I shall make one other point about legalisation. We have had no success in keeping cigarettes or alcohol out of the hands of children. If there is an indictment against the cigarette industry in this country, it is that they probably do more damage to America’s children than anyone else. They are murderers’ row for our children in this country, and it is a disgrace. We have three million children in this country who smoke under age, and we have millions of underage children who drink. I do not see any reason for greater success with drugs if they became legal.
On needle exchanges, I think we do not know yet how well they work. Some people say they work, some people say they don’t. In the context of HIV, we ought to be looking at exchanges and systematically analysing, but I think the jury is out.
STEPHEN I RENNARD: Addiction as a whole seems to be increasing as a problem for America. While our goals have not been met with smoking, there certainly has been some success in reducing the number of smokers. Can you explain the apparent decrease in smoking prevalence while there is an increase in other kinds of addictive behaviour?
JOSEPH A CALIFANO: Let me make something clear. We have had remarkable success in this country in reducing the use of experimental drugs, and it is by experimentation that you ultimately become hooked. Nobody who snorts their first cocaine or smokes their first joint thinks they are going to get hooked.
We have had a 50 % reduction in drug use in this country. On the “Nightline” programme recently, Ted Koppel pointed out the sharp reductions in cocaine use among the general population and in marijuana use among young people. There has been a small increase in the last year or two, but I think this is because the consistent messages of recent years have become mixed, partly by the Surgeon General, partly by the revival of pot as a big part of our popular music and in the movies. We have had some increase in smoking as well, I think partly because there is so much smoking in movies and because of the contemporary culture among our young people.

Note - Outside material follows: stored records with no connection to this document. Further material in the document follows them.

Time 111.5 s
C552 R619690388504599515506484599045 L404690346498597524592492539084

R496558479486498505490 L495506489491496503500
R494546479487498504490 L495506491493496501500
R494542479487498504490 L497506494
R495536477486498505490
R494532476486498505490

The two things I wish I had known in my years at HEW in the way that I know them now are first the relation between weight and quitting smoking as far as young women are concerned, and what a tremendous motivation that was to keep women smoking; and second, I did not really appreciate how critical those years from 10 to 20 were for every aspect of what the government does in terms of research and prevention. If we get people through those teenage years without smoking or without using drugs, they are home and dry.